Spending on health care in the United States grew in 2013 at the lowest rate since the federal government began tracking it in 1960, the Obama administration said Wednesday.
It was the fifth straight year of exceptionally small increases in the closely watched indicator. The data defied critics who had said such slow growth would not continue for long once the recession ended in mid 2009.
Health spending totaled $2.9 trillion last year, up 3.6 percent from 2012, the administration said. The share of the economy devoted to health care, which appeared to be growing inexorably for decades, has been the same since 2009.
“The 3.6 percent increase in 2013 is the lowest increase on record in the national health expenditures going back to 1960,” said Micah B. Hartman, a statistician at the Centers for Medicare and Medicaid Services and lead author of the report, published in the journal Health Affairs. “The next lowest increase was 3.8 percent in 2009. These rates are within the range of the recent low rates of growth in health care spending, between 3.6 and 4.1 percent from 2009 to 2013.”
Spending for health care in 2013 averaged $9,255 a person, government economists and statisticians reported. Health spending grew at about the same pace as the economy and accounted for 17.4 percent of the gross domestic product, which reflects the total output of goods and services.

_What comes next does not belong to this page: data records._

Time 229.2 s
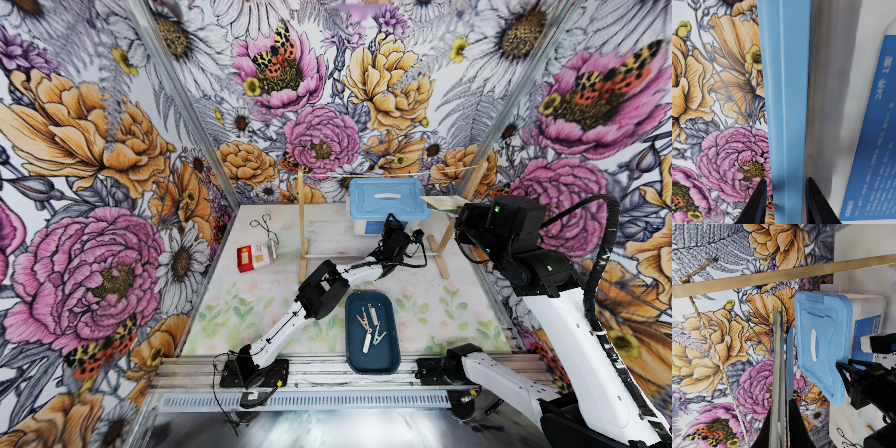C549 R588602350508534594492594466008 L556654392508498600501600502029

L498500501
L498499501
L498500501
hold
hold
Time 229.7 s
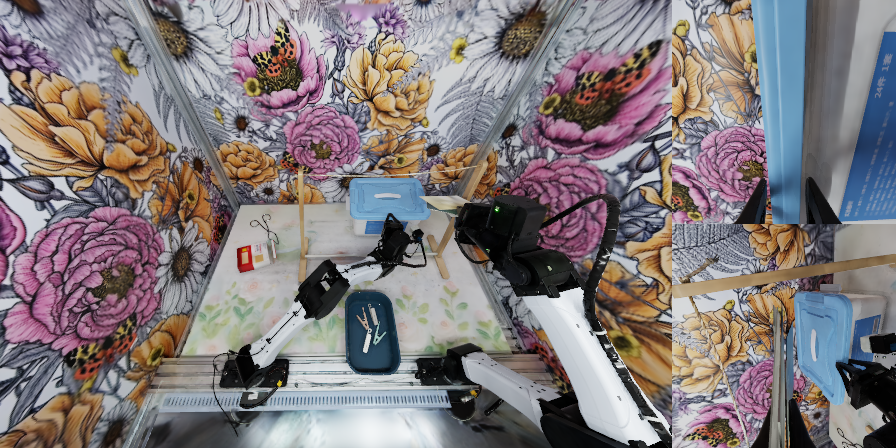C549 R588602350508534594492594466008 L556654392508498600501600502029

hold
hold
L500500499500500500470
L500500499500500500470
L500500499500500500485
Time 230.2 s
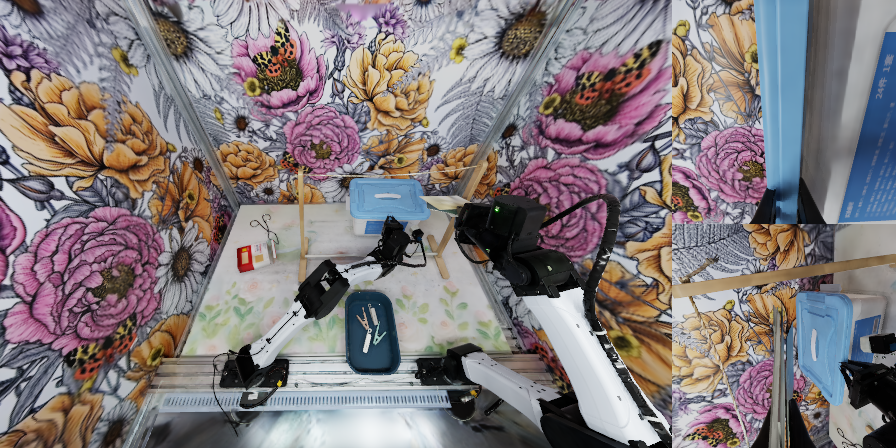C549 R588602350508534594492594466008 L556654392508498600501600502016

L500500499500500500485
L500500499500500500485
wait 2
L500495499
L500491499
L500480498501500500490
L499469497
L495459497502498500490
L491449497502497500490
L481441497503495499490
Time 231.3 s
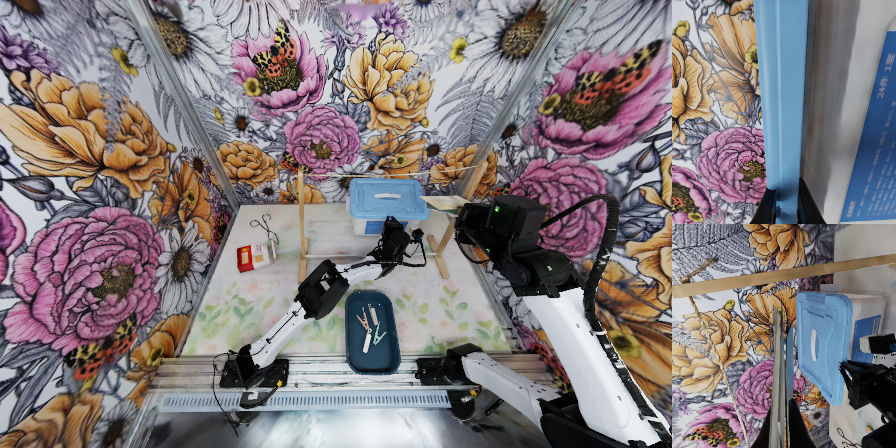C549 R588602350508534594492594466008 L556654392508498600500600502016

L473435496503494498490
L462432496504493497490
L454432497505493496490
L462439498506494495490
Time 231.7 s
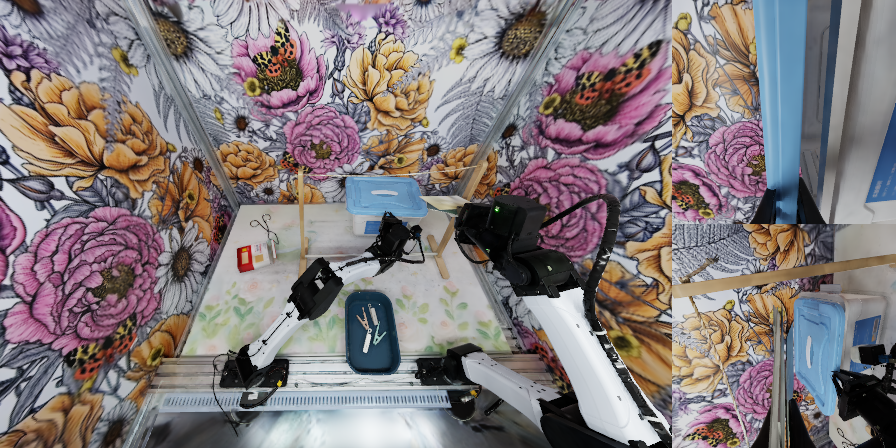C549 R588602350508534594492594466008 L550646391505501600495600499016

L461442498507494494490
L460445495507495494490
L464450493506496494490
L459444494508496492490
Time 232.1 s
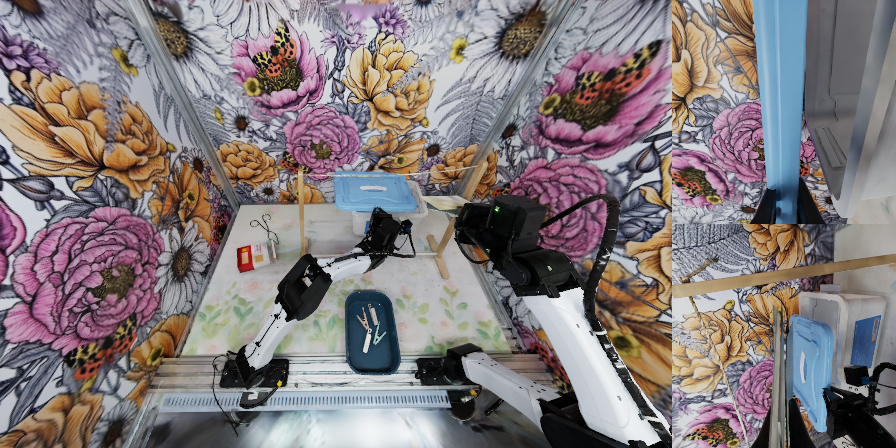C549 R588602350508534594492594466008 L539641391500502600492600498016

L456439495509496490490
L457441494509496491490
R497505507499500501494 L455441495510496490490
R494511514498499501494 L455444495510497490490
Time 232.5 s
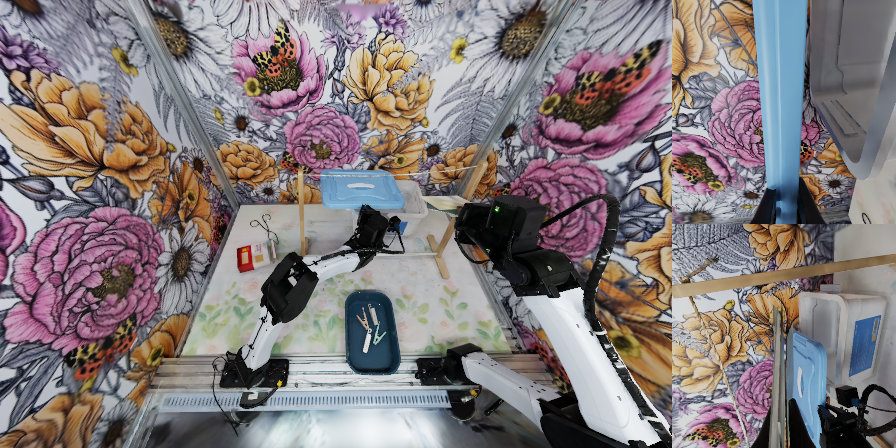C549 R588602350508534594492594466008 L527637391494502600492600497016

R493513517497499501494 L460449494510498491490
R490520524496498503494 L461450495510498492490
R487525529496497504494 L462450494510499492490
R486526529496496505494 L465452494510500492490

Among factors restraining the growth of health spending, the administration pointed to new limits on Medicare payments to hospitals and health maintenance organizations; automatic across the board cuts in federal spending required by a 2011 law; and the proliferation of highdeductible health insurance plans, which tend to discourage the use of care by requiring consumers to pay more of the cost.
Faster growth in Medicaid spending offset some of the slowdown in spending by Medicare and private insurance in 2013, officials said. The 2013 figures did not show the effects of major expansions in coverage that took effect this year.
Moreover, the data did not answer a question hotly debated by health policy experts and economists: whether the recent slowdown in health spending was attributable to aftereffects of the recession or to costcontrol features of the Affordable Care Act, signed by President Obama in 2010. The civil servants who wrote the report said some provisions of the law “exerted downward pressure” on health spending while others “exerted upward pressure.”
“The key question is whether health spending growth will accelerate once economic conditions improve significantly,” the report said. “Historical evidence suggests that it will.”
Marilyn B. Tavenner, the administrator of the Centers for Medicare and Medicaid Services, said the report was “another piece of evidence that our efforts to reform the health care delivery system are working.”
Retail sales of prescription drugs totaled $271 billion last year, accounting for 9.3 percent of all health spending. This proportion has not increased substantially in recent years, but it results from two divergent trends: an increase in the use of high cost specialty drugs and greater use of low cost generic medicines.
“Higher prices for specialty drugs were due in part to expensive new medicines – in particular, those used to treat multiple sclerosis and cancer – as well as more rapid price increases for existing specialty drugs,” Mr. Hartman said. “Although specialty drugs accounted for less than 1 percent of prescriptions dispensed, they represented almost 28 percent of total pharmacy related prescription drug spending in 2013.” At the same time, the report said, the share of prescriptions filled with generic drugs climbed to 80 percent in 2013, up from 73 percent in 2011.
Under the Affordable Care Act, federal and state officials review insurance rates to identify “unreasonable increases in premiums,” and the government requires insurers to spend at least 80 percent of premium revenue on medical care and quality improvement activities. These provisions helped hold down health spending, the report said.
The government reported lower use of inpatient and outpatient hospital services in 2013, coinciding with requirements for patients to share more of the cost under some types of insurance.
For example, the report said, “the average patient cost sharing charge per day increased 19.5 percent in 2013, while the average cost sharing for an outpatient surgery episode increased by 10 percent.”
Over all, the report said, medical prices increased just 1.3 percent in 2013, slightly less than prices in the general economy. Prices for doctors’ services increased less than one tenth of 1 percent, the smallest change since 2002, and prices for home health care services declined. While Medicare spending for doctors’ services increased 2.5 percent last year, Medicaid payments to doctors increased 14.9 percent, mainly because of a temporary increase in payment rates for primary care doctors treating Medicaid beneficiaries.
Medicare, for older Americans and people with disabilities, and Medicaid, for low income people, accounted for more than one third of all health spending.